In 1757, James Adair recruited a company of Chickasaw soldiers from North Georgia to fight the Cherokees after they changed from being British allies to enemies. The British promised the Chickasaws that they could stay in Georgia forever, if they aided their cause. The Chicksasaws are not even mentioned in Georgia history textbooks . It was during this period that Adair met his mixed Chickasaw-Jewish wife in the Chickasaw town of Ustanauli on the Coosawattee River in northwest Georgia.
When the Cherokees suddenly attacked the South Carolina frontier in 1776, Adair moved his wife and mixed-heritage children to the Oothlooga Creek near Ustanauli, so they would not be attacked by vengeful white frontiersmen. The South Carolinians were assuming any Indians they met were Cherokees and killing them on the spot. Soon thereafter, several other white traders with Indian wives moved to Northwest Georgia for the same reason. They settled on Pine Log, Scarecorn, Talking Rock and Salacoa Creeks. The children of Adair and the other traders became the leaders of the Cherokee Nation in the early 1800s, even though there is no evidence that any of their mothers were ethnic Cherokees.
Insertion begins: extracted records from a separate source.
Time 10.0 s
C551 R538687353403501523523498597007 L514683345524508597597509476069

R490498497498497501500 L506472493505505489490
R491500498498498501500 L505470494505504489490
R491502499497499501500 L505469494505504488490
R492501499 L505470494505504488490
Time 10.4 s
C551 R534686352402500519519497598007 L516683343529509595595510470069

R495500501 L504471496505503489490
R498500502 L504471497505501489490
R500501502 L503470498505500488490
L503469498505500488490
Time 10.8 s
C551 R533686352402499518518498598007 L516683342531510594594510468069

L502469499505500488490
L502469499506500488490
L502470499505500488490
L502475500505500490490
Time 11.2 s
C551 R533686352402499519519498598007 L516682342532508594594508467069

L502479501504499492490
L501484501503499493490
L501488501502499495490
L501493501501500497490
The last battle of the American Revolution was fought on Long Swamp Creek in present day Pickens County, GA, three miles upstream from the Etowah River. There was NEVER a Cherokee village called Long Swamp Creek. It does not appear on any map or list of Cherokee villages from the early 1800s. The large town with mounds on the river was abandoned in the 1600s.
In November 1783, a combined detachment of South Carolina and Georgia Mounted Militia attacked a Tory camp under the command of Major Thomas Waters near Koola-koa, a small hamlet of approximately 50 Cherokees, who had been evicted from the Cherokee Nation in 1777. Waters was married to the niece of its chief, Ookaseta or Sour Mush. Colonel Andrew Pickens, who owned land on the east side of the Savannah River at the edge of Cherokee Territory, led the detachment. His second in command was Major Elijah Clarke, a Georgian. The South Carolina and Georgia militia first attacked the Cherokee hamlet, which gave time for most of the Tories, camped nearby, to escape up to the headwaters of the Etowah River. Sour Mush offered Pickens a treaty, which gave away all the Creek territory in Northeast Georgia. The Patriots then hung several wounded Tories, who had been left behind in their camp.
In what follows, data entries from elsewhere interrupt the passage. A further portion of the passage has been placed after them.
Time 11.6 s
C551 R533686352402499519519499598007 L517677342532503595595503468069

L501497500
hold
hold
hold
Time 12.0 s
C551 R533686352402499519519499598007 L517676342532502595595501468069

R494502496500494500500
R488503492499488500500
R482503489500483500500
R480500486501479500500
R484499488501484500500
“Cherokee” histories describe this event as the “The Treaty of Long Swamp Creek . . . the FIRST TREATY between the Great Cherokee Nation and the United States.” It was none of the above. Sour Mush was merely the leader of a very small band of Cherokee renegades, who were newcomers to the Elate Confederacy. No treaty was signed at his camp.
If one reads the memoirs of Andrew Pickens or even official South Carolina history, one learns that two days later, the Patriot Militia traveled to the principal town of the Elate, Satile-koa, which was on present day Salicoa Creek near the small town of Fairmount. The Satile originally spoke Panoan from Peru, when on the coast of Georgia, but probably by this time were speaking a dialect of Itsate (Hitchiti). They were NOT Cherokees. Salicoa is a “frontierization” of the word Satile-koa. A treaty WAS signed there by the Principal Chief of the Elate, which ceded all Creek Confederacy lands in Northeast Georgia, but guaranteed the boundaries of the Elate.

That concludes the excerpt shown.